The BBC is "massively over-managed" and "underled", Greg Dyke has told corporation staff, in a surprisingly savage indictment of Sir John Birt's regime. On Monday the new director general will unveil a massive change in the management structure of the BBC, designed to unravel some main aspects of Birtism.
Mr Dyke's plans are expected to turn Sir John Birt's management approach on its head. "We have too many systems and processes that drive us all nuts," he said. "We've made this a more complicated business than it is."
Mr Dyke was speaking to staff at a meeting in Bradford. He was, said one witness, "disarmingly frank" in making critical comments about Sir John's BBC. He said he wanted the corporation to be a "happier place" and for employees to feel that there is "management without fear".
The remarks are clearly critical of aspects of Sir John Birt's regime, which was said to be characterised by a "climate of fear" and too much management jargon and bureaucracy.
On Monday at 10am, 400 BBC managers will gather at Television Centre in west London to hear the results of Mr Dyke's review of the corporation. The rest of the staff will watch on the BBC's internal television system.

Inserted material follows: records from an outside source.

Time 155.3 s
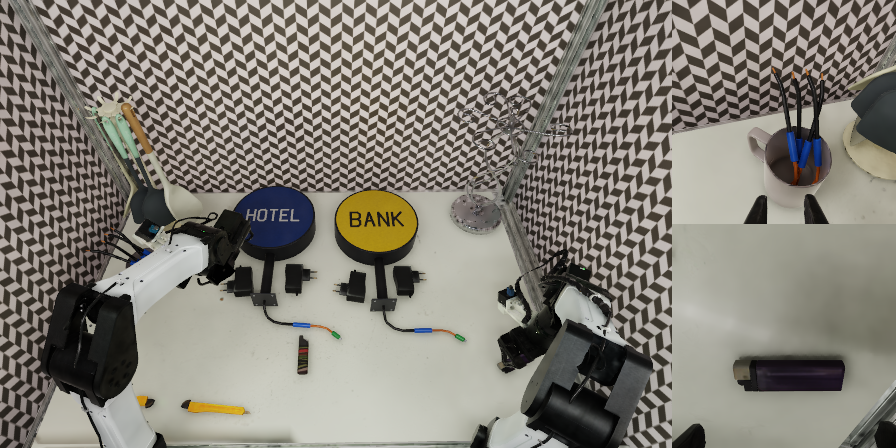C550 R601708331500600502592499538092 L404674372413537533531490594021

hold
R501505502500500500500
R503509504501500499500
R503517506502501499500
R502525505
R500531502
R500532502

Mr Dyke, who has been at the BBC for less than six months, will unveil a new flatter structure for the organisation. There are expected to be five top jobs, reporting directly to Mr Dyke: director of television, director of radio, head of factual programming, head of entertainment and drama and head of new media.
Mark Thompson, 42, currently head of BBC regions, is expected to get the director of television post. Mr Thompson is likely to be seen as the second most important person in the BBC. The controllers of BBC1 and BBC2 will report directly to him.
The current head of BBC radio, Jenny Abramsky, is likely to become director of radio. She is expected to take control of Radio 5 Live, which she set up and which currently reports to the news and current affairs department.
The entertainment and drama role is also likely to include responsibility for children's programming and to go to the current director of television, Alan Yentob. There has been much hand-ringing at the top of the BBC to "find a role for Alan" to use his creative talents. Although the new job has been presented as a demotion, Mr Yentob's friends said yesterday that he is happy with the deal and likely to accept.
The other top jobs, head of new media and head of factual programming are, on the insistence of BBC governors, likely to be advertised externally. The new media job had been expected to go to the BBC's head of strategy, David Docherty. The factual role may well go to an outsider, possibly one of a number of directors of programmes from commercial channels who have experience in BBC factual programming.
At the next level down, there are expected to be about 16 departments, from marketing to human resources to finance.
The new structure will represent two main departures from Sir John's time. It putsprogramme-makers much closer to the director general, and it abolishes the controversial split between production, which made programmes, and broadcasting, which commissioned them. That split introduced additional bureaucracy and an extra layer of management.
The new director of human resources, Gareth Jones, will be expected to developing leadership skills of managers, underlining Mr Dyke's emphasis on leadership rather than management processes. Mr Jones told staff: "There are pockets where there is leadership in the BBC. You can feel it. With leadership you get energy, good teams, focus, excitement."
Not all executives were so enthusiastic. One said, sullenly: "We'll see. To some degree we've heard it all before."